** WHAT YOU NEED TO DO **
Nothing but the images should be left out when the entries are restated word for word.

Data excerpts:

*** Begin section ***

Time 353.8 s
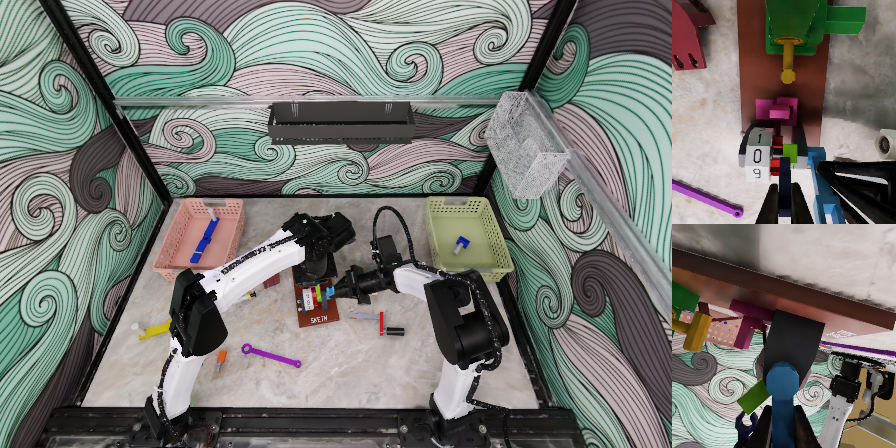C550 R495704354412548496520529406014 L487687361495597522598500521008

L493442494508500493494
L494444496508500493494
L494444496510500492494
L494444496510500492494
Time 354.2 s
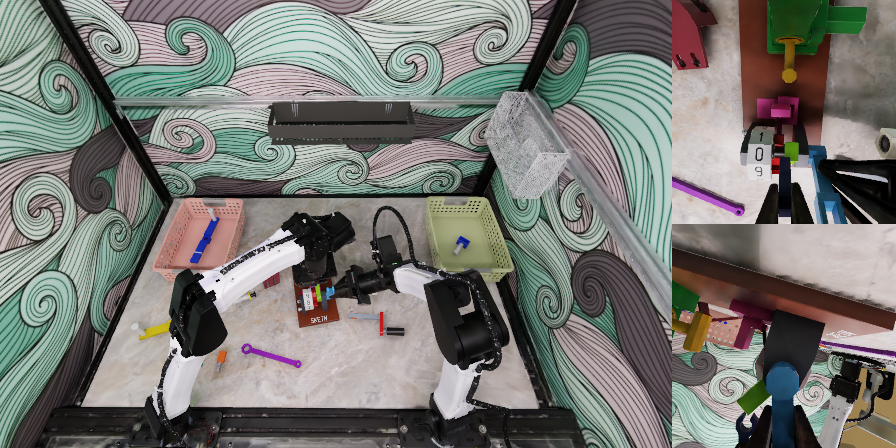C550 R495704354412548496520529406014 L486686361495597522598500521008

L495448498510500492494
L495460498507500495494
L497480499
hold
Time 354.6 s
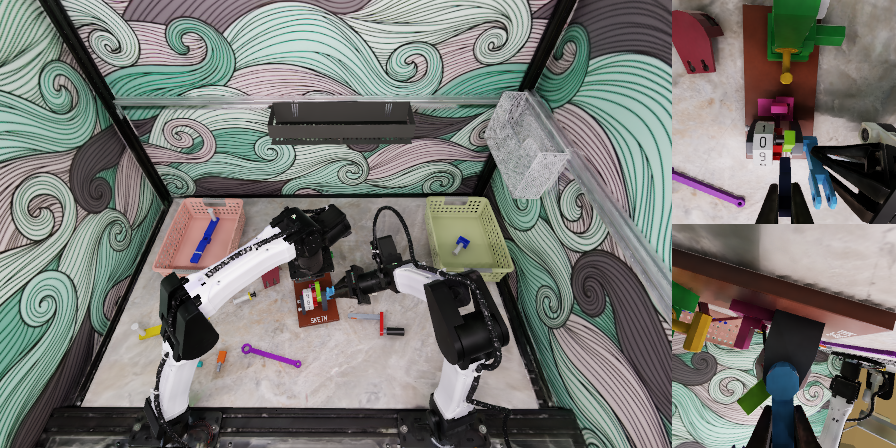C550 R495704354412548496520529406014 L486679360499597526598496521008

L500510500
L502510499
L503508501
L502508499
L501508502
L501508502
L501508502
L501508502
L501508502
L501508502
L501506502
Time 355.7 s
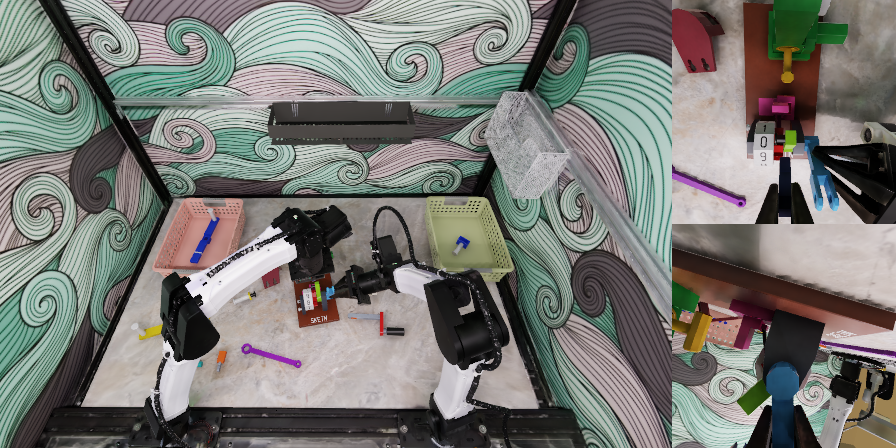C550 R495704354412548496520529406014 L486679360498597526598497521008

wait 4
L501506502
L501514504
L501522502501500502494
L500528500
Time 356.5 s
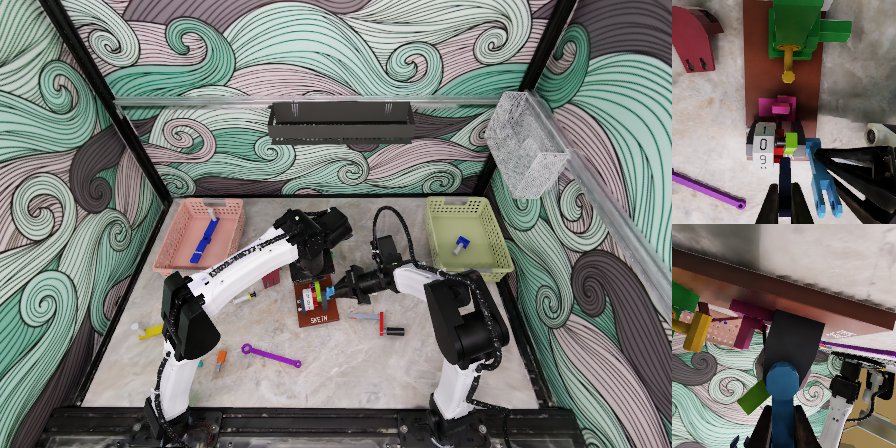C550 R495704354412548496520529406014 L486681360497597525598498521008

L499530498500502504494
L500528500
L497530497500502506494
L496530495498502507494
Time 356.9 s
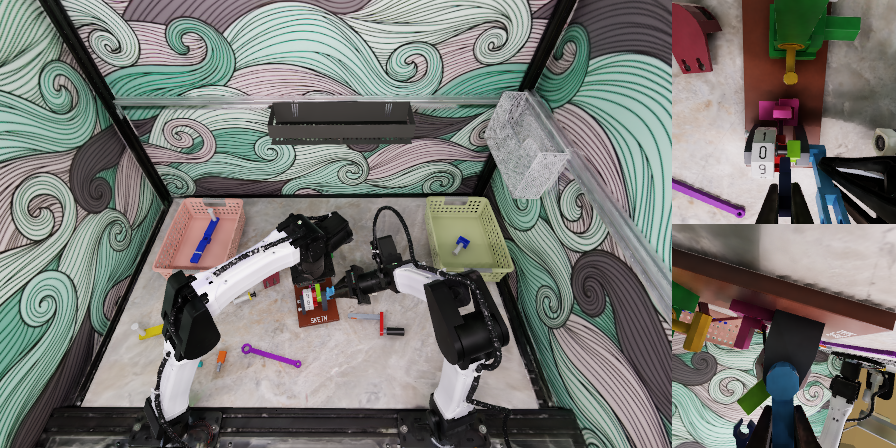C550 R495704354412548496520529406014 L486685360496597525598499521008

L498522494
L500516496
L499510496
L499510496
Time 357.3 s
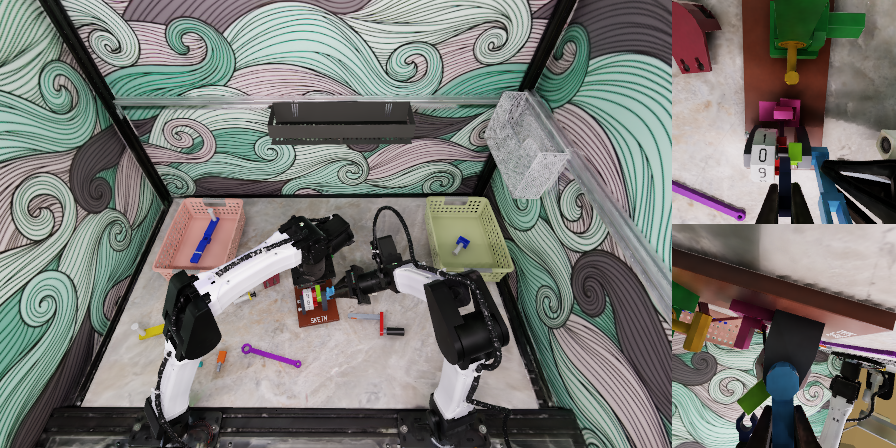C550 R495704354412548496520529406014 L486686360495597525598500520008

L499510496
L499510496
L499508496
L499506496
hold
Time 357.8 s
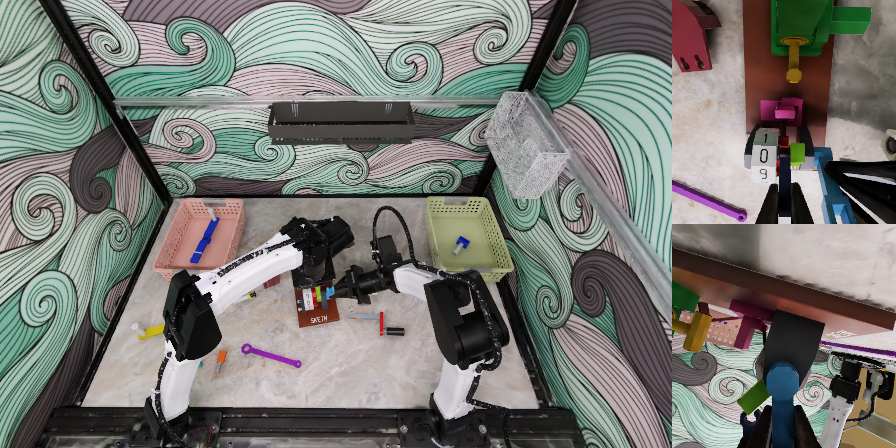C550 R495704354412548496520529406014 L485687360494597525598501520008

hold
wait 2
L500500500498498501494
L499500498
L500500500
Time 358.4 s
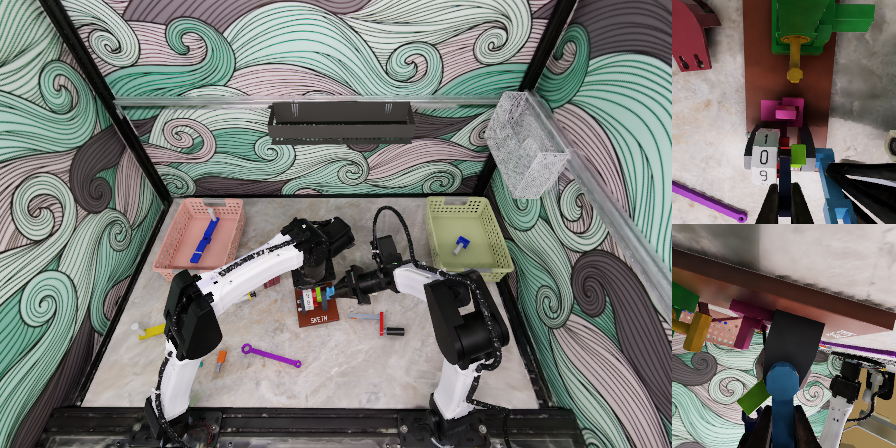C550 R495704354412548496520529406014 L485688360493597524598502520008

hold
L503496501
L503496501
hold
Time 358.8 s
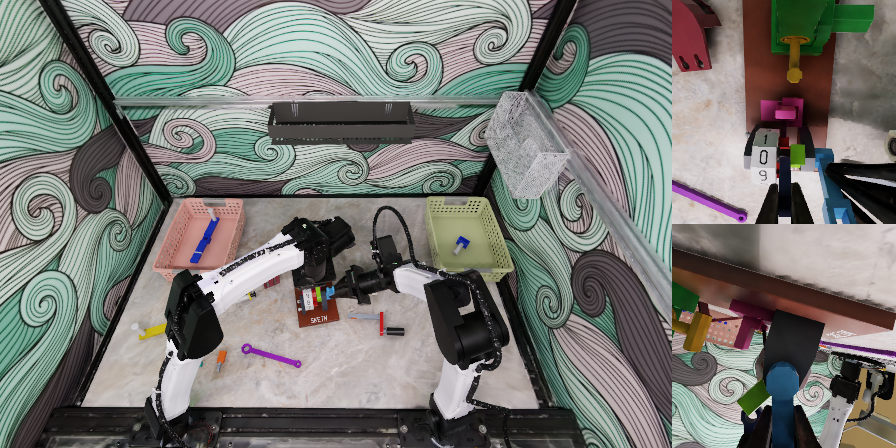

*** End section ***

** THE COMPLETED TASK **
Time 353.8 s
C550 R495704354412548496520529406014 L487687361495597522598500521008

L493442494508500493494
L494444496508500493494
L494444496510500492494
L494444496510500492494
Time 354.2 s
C550 R495704354412548496520529406014 L486686361495597522598500521008

L495448498510500492494
L495460498507500495494
L497480499
hold
Time 354.6 s
C550 R495704354412548496520529406014 L486679360499597526598496521008

L500510500
L502510499
L503508501
L502508499
L501508502
L501508502
L501508502
L501508502
L501508502
L501508502
L501506502
Time 355.7 s
C550 R495704354412548496520529406014 L486679360498597526598497521008

wait 4
L501506502
L501514504
L501522502501500502494
L500528500
Time 356.5 s
C550 R495704354412548496520529406014 L486681360497597525598498521008

L499530498500502504494
L500528500
L497530497500502506494
L496530495498502507494
Time 356.9 s
C550 R495704354412548496520529406014 L486685360496597525598499521008

L498522494
L500516496
L499510496
L499510496
Time 357.3 s
C550 R495704354412548496520529406014 L486686360495597525598500520008

L499510496
L499510496
L499508496
L499506496
hold
Time 357.8 s
C550 R495704354412548496520529406014 L485687360494597525598501520008

hold
wait 2
L500500500498498501494
L499500498
L500500500
Time 358.4 s
C550 R495704354412548496520529406014 L485688360493597524598502520008

hold
L503496501
L503496501
hold
Time 358.8 s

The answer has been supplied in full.